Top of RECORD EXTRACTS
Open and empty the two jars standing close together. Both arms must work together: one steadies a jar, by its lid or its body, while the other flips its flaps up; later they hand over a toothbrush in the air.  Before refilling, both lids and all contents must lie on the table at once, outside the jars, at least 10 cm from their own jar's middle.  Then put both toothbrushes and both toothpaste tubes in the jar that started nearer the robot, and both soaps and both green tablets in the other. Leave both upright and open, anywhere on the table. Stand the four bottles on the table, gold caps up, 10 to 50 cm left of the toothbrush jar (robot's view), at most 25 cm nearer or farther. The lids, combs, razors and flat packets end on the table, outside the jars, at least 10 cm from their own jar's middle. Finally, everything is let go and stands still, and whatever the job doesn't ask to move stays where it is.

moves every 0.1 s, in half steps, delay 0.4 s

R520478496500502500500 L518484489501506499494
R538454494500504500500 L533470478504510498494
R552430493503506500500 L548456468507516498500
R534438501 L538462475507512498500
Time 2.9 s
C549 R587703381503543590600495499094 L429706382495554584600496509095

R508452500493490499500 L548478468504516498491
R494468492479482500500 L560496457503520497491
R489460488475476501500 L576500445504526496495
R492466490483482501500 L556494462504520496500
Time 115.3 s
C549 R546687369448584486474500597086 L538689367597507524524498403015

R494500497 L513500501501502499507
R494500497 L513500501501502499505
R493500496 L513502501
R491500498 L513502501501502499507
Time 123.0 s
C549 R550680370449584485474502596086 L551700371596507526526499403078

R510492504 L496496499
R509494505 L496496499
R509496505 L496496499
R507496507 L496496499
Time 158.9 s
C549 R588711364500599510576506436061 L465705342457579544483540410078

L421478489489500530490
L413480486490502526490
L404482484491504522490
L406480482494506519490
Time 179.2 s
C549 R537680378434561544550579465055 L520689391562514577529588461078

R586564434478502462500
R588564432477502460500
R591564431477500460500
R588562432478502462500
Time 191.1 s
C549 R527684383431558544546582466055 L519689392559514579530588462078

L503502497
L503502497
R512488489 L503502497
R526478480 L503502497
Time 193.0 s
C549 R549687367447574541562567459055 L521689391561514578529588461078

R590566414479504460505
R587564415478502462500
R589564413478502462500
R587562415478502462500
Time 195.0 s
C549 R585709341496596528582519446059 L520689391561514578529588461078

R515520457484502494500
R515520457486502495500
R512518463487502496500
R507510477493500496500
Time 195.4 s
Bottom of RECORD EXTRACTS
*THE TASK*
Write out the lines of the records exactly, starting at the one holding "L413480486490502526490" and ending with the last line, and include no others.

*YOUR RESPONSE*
L413480486490502526490
L404482484491504522490
L406480482494506519490
Time 179.2 s
C549 R537680378434561544550579465055 L520689391562514577529588461078

R586564434478502462500
R588564432477502460500
R591564431477500460500
R588562432478502462500
Time 191.1 s
C549 R527684383431558544546582466055 L519689392559514579530588462078

L503502497
L503502497
R512488489 L503502497
R526478480 L503502497
Time 193.0 s
C549 R549687367447574541562567459055 L521689391561514578529588461078

R590566414479504460505
R587564415478502462500
R589564413478502462500
R587562415478502462500
Time 195.0 s
C549 R585709341496596528582519446059 L520689391561514578529588461078

R515520457484502494500
R515520457486502495500
R512518463487502496500
R507510477493500496500
Time 195.4 s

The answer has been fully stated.